Значит, Остин и Дорина помирились и вскоре вернутся домой. Еще один счастливый финал. Она уберет им квартиру, прежде чем уедет, и купит цветы. Они будут ей благодарны, но видеть ее не захотят. Ей придется искать место, хотя неясно, что она может делать, кроме ухода за пожилыми женщинами. Конечно, можно воспользоваться приглашением Клер – поселиться у нее. У Тисборнов чувство ответственности весьма развито, и она ни на секунду не почувствует себя лишней в их доме. Зато поздно вечером, когда она уже будет спать, они, вернувшись из гостей, будут говорить между собой о бедной старой Лотти и вежливо сочувствовать, мысленно посылая ее ко всем чертям. А потом Клер будет поддразнивать Джорджа тем, что Шарлотта в него влюблена. А она будет лежать в постели, прислушиваясь к их голосам. И все будут твердить: какие благородные эти Тисборны, взяли на себя опеку над старой Лотти, у которой и в молодости был тяжелый характер, а с годами и подавно. Живя возле Клер и Джорджа, она будет дожидаться появления на свет маленьких Леферье. После этого станет нянькой, как раньше при Элисон.
При всем при том Шарлотта прекрасно осознавала, что все эти унылые пути могут оказаться непройденными. Потому что нечто неожиданное, пусть и неприятное, но вносящее перемены, может случиться с каждым, даже с ней. Например, болезнь. Одно это уже может изменить ход событий. Но она слишком была уверена в бессмысленности будущего, чтобы сметь надеяться на перемены к лучшему, она вообще не могла допустить мысли, что будущее может быть чем-то иным, кроме как рядом кошмарных продолжений ее нынешних страданий. Моральное осуждение самой себя не повлияло на нее успокоительно, и чувство вины не привело к приливу энергии. Кто находится в таком состоянии, тот скорее всего уже дошел до края.
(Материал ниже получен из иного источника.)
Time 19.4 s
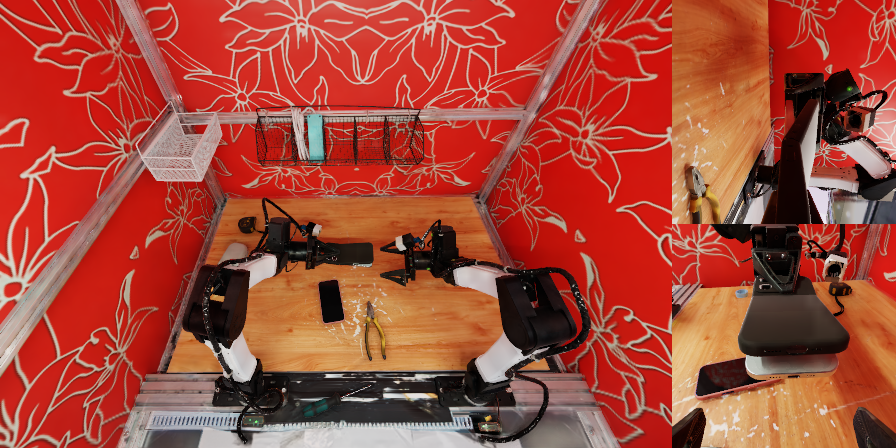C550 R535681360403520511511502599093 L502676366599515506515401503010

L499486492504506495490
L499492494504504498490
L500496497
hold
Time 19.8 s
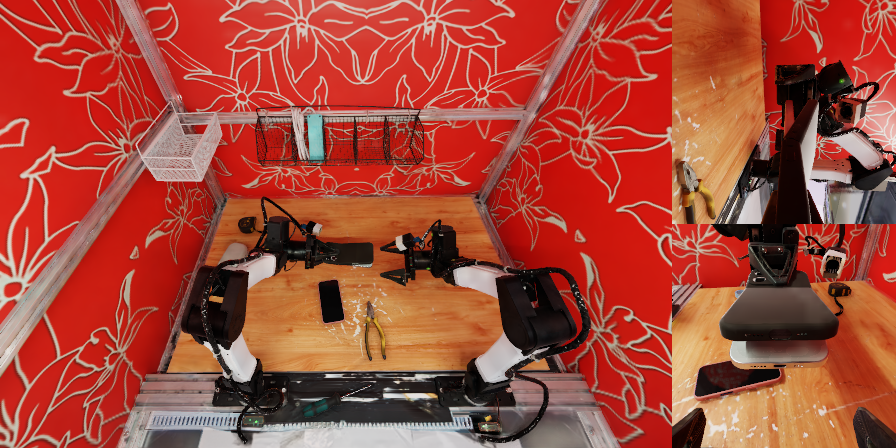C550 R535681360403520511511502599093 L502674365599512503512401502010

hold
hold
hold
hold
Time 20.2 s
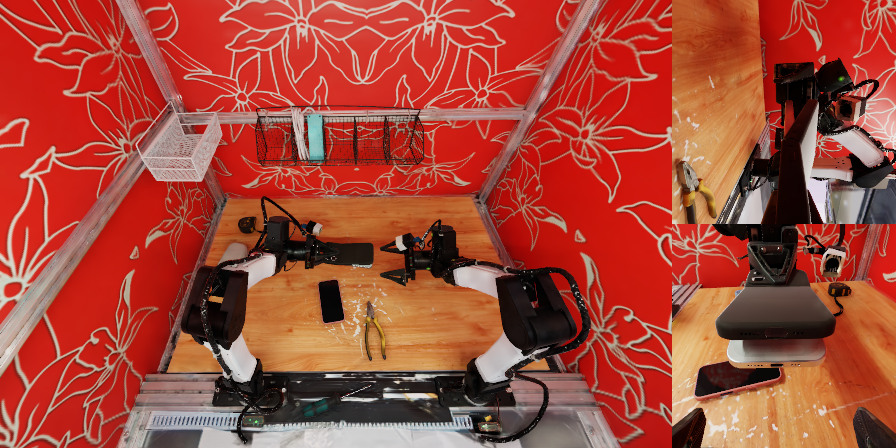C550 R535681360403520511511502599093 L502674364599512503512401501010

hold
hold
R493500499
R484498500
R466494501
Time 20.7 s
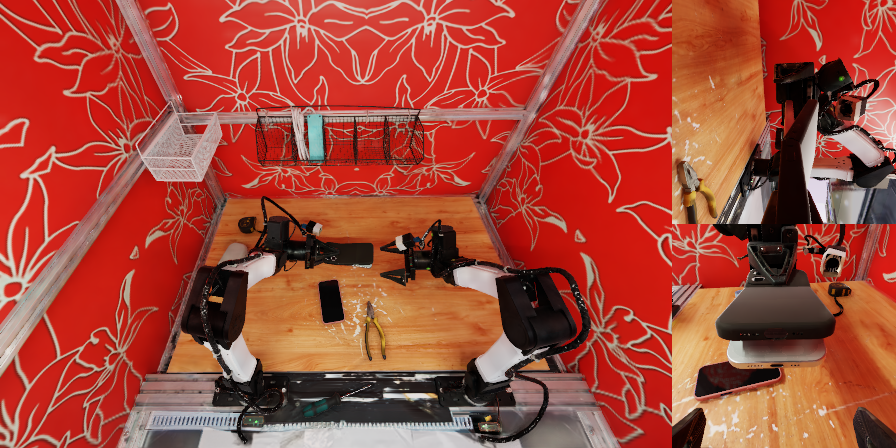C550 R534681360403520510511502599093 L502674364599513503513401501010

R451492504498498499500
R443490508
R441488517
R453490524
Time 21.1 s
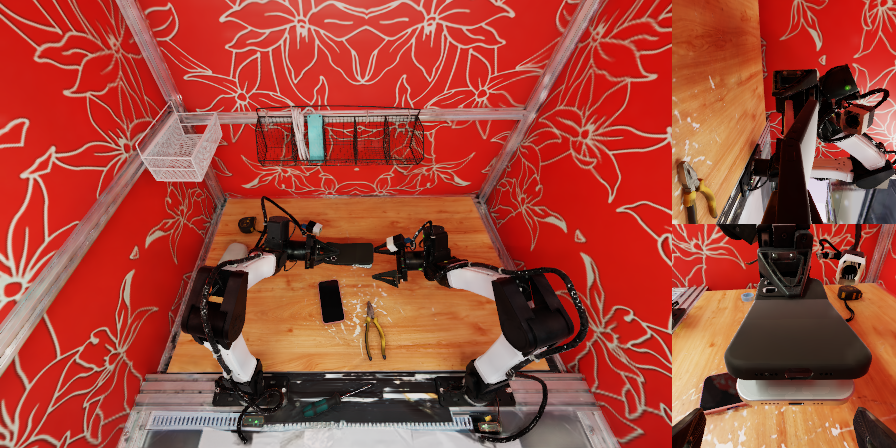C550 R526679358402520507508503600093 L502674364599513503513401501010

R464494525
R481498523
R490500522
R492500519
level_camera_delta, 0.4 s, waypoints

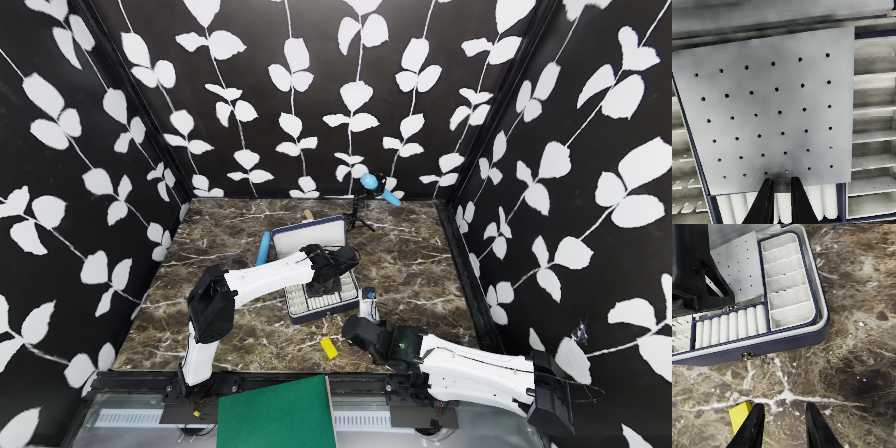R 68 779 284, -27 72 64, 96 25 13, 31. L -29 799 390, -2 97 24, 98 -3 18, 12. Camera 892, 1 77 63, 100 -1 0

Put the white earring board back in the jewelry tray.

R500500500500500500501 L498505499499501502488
Все мне ненавистны, думала она, и ненавистны не потому, что они нехорошие, злые или плохо ко мне относятся. Я их ненавижу, просто потому что… ненавижу, потому что им везет и у них есть все, чего нет у меня. И нет на свете существа настолько несчастного, чтобы могло за своим несчастьем укрыться, как за щитом, от моей ненависти. Она лежала в полутьме на неприбранной постели за серыми от грязи занавесками, лежала в неудобной позе, не стараясь даже ее изменить; размышляла о смерти… в желании умереть есть ли какой-то смысл? Нет, какой уж тут смысл. Она находилась уже далеко ото всех принятых среди людей смысловых делений. Убить себя или нет и повлияет ли ее смерть на что-нибудь или на кого-нибудь? – на эти вопросы нельзя отыскать ответ, невозможно даже точно их сформулировать. Уничтожить себя от зависти? Почему бы нет? Ведь все равно. Облегчит ли отчаяние ее добровольный уход или затруднит, сведет ли само собой в могилу – это решит слепой случай. Она всегда была невольницей случайностей, а раз так, то пусть они ее и убьют, когда сочтут нужным. Умирать не будет радостно, но ведь и любила она тоже безрадостно. Ее лебединая песня сложится из бессмысленных слов, нацеленных в сторону сумасшедшего мира, и они ударят в него, в этот хаос, на котором все стоит, из которого все сотворено. А люди, которые, попивая вечером винцо, с усмешкой будут говорить: «Бедная Шарлотта тосковала и поэтому ушла из жизни», – эти люди сами вскоре умрут.
Утро проходило. Еще немного, и придет время что-нибудь перекусить и дальше вести себя так, будто и в самом деле живешь. Она ни в коей мере не отказалась от мысли жить и дальше и даже пошла к доктору Селдону. Он ее утешил – дескать, ничего страшного у нее нет. И выписал успокоительное и снотворное. У него были свои собственные хлопоты. Ну и пусть. Его она тоже ненавидела. Может, встать, открыть еще одну банку говядины или фасоли? Зарядиться, подлить масла, и пусть колесо еще немного покрутится? Устроиться в кухне – тарелка с едой и «Таймс» с рубрикой объявлений, где, возможно, кому-то нужна дама для общества или домработница? А может, не надо? Может, лучше, чем пить молоко, выпить залпом полсотни таблеток снотворного? Когда-то она была очень счастлива, когда был жив отец и еще до рождения Клер, в ином существовании, – тот ребенок превратился в воспоминание, даже призрак его растаял.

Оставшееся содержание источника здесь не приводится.